Can't load sparse matrix correctly into Octave - octave

I have the task to load symmetric positive define sparse matrices from The University of Florida Sparse Matrix Collection into GNU Octave. I need to study different ordering algorithms, like symamd but I can't use them since the matrices are not stored as squared
I have chosen for example bcsstk17.
I've tried different load methods with the .mat files:
load -mat bcsstk17
load -mat-binary bcsstk17
load -6 bcsstk17
load -v6 bcsstk17
load -7 bcsstk17
load -mat4-binary bcsstk17
error: load: can't read binary file
load -4 bcsstk17
But none of them worked, since my workspace's variables are empty.
When I load the Matrix Market format mtx, load bcsstk17.mtx I get a 219813x3 matrix.
I've tried the full command but I get the same 219813x3 matrix.
What I am doing wrong?

Not sure why you're trying to load the .mtx file when there's a matlab/octave specific .mat format offered there.
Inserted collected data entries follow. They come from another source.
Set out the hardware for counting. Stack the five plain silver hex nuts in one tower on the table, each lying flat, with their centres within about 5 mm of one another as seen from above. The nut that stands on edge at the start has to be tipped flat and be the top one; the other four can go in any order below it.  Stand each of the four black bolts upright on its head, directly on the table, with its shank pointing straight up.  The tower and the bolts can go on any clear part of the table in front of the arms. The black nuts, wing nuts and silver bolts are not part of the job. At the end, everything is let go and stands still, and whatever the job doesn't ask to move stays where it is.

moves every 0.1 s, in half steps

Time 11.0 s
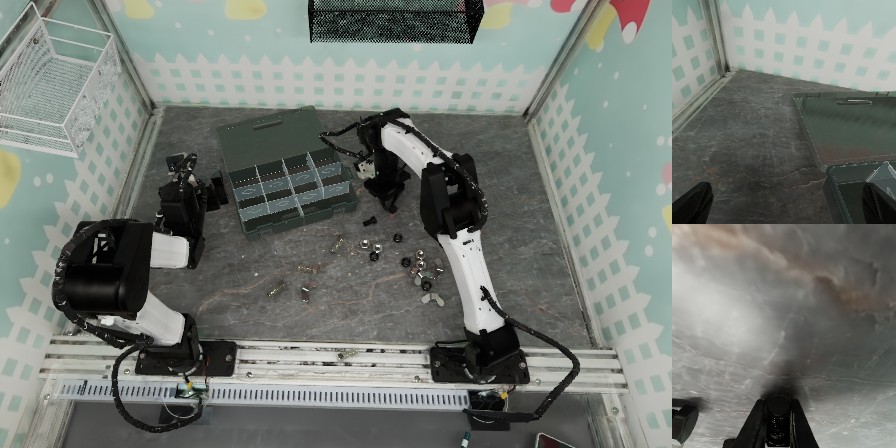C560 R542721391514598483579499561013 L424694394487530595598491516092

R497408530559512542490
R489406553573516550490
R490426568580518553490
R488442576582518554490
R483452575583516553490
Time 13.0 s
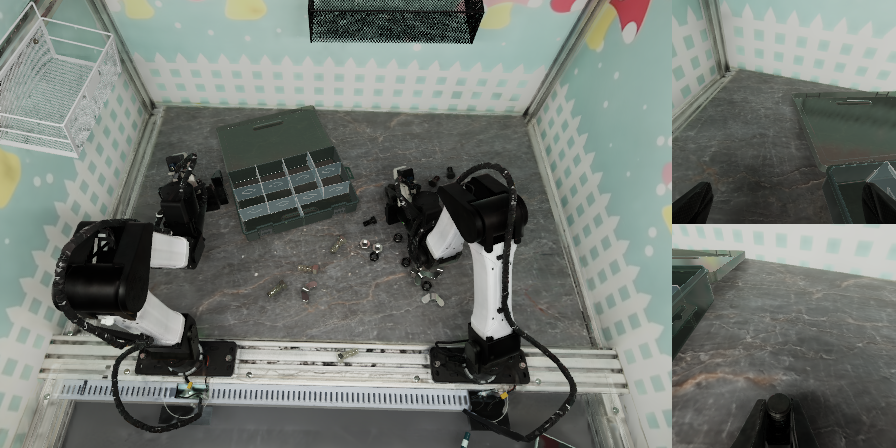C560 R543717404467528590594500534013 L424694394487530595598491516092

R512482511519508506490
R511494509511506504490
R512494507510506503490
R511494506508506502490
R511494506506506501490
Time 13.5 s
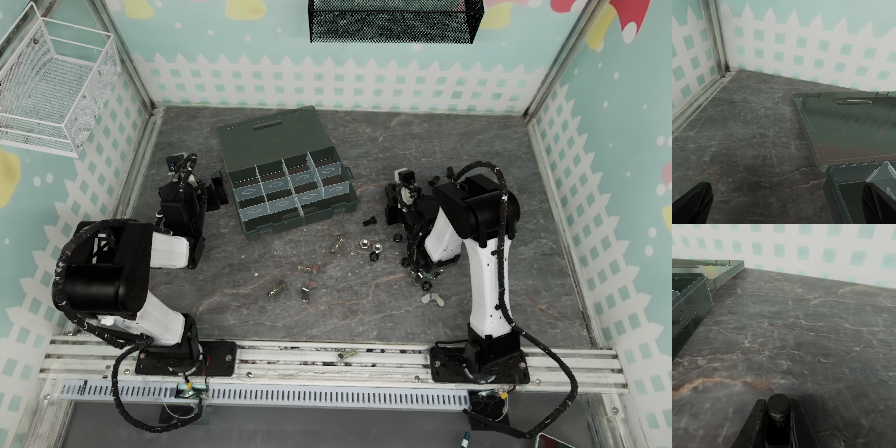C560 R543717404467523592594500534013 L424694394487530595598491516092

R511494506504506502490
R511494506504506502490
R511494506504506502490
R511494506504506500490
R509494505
Just download the bcsstk17.mat file, and load it:
load bcsstk17.mat
You will then see on your workspace a variable called Problem which is of type struct. This contains several fields, including a A field which seems to hold your data in the form of a sparse matrix. In other words, your data can be accessed as Problem.A
You shouldn't be bothering with the .mtx file at all. However for completion I will explain what you're seeing when you load it. The .mat file is a binary format. However, a .mtx file seems to be a human-readable format (i.e. it contains normal ASCII text). In particular it seems that it consists of a 'header' containing comments, which start with a % character,
a row which seems to encode the size of the sparse matrix in each dimension,
and then it contains "space-delimited" data, where presumably each row represents an element in the matrix, and the three columns presumably represent the row, the column, and the value of that element.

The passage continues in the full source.